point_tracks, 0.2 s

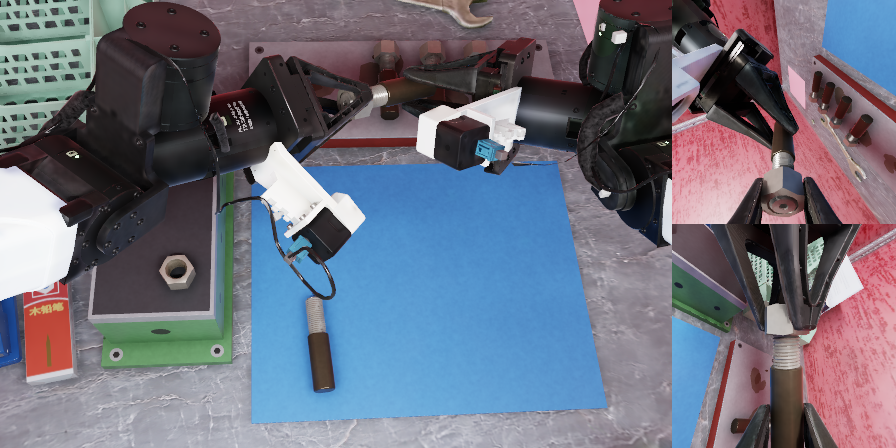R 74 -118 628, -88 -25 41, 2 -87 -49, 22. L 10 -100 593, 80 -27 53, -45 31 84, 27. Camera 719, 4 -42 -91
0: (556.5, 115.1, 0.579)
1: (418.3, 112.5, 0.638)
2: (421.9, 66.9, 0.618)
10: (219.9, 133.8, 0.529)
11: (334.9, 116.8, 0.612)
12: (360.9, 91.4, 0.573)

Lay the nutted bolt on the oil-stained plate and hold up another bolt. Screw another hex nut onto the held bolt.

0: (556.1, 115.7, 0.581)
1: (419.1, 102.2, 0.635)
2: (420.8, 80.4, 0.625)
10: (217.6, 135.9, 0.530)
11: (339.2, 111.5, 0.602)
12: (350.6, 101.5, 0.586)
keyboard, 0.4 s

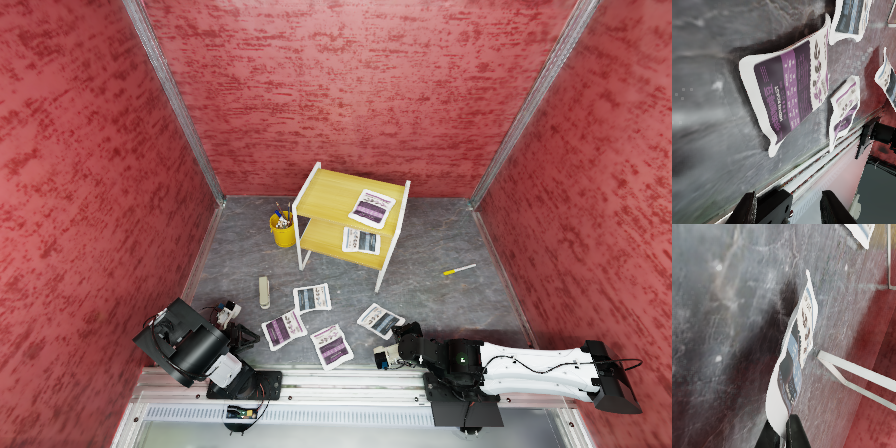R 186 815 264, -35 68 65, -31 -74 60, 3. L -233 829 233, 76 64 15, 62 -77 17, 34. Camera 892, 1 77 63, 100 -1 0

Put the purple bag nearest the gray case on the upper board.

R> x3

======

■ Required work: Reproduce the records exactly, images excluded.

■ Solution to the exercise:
point_tracks, 0.2 s

R 74 -118 628, -88 -25 41, 2 -87 -49, 22. L 10 -100 593, 80 -27 53, -45 31 84, 27. Camera 719, 4 -42 -91
0: (556.5, 115.1, 0.579)
1: (418.3, 112.5, 0.638)
2: (421.9, 66.9, 0.618)
10: (219.9, 133.8, 0.529)
11: (334.9, 116.8, 0.612)
12: (360.9, 91.4, 0.573)

Lay the nutted bolt on the oil-stained plate and hold up another bolt. Screw another hex nut onto the held bolt.

0: (556.1, 115.7, 0.581)
1: (419.1, 102.2, 0.635)
2: (420.8, 80.4, 0.625)
10: (217.6, 135.9, 0.530)
11: (339.2, 111.5, 0.602)
12: (350.6, 101.5, 0.586)
keyboard, 0.4 s

R 186 815 264, -35 68 65, -31 -74 60, 3. L -233 829 233, 76 64 15, 62 -77 17, 34. Camera 892, 1 77 63, 100 -1 0

Put the purple bag nearest the gray case on the upper board.

R> x3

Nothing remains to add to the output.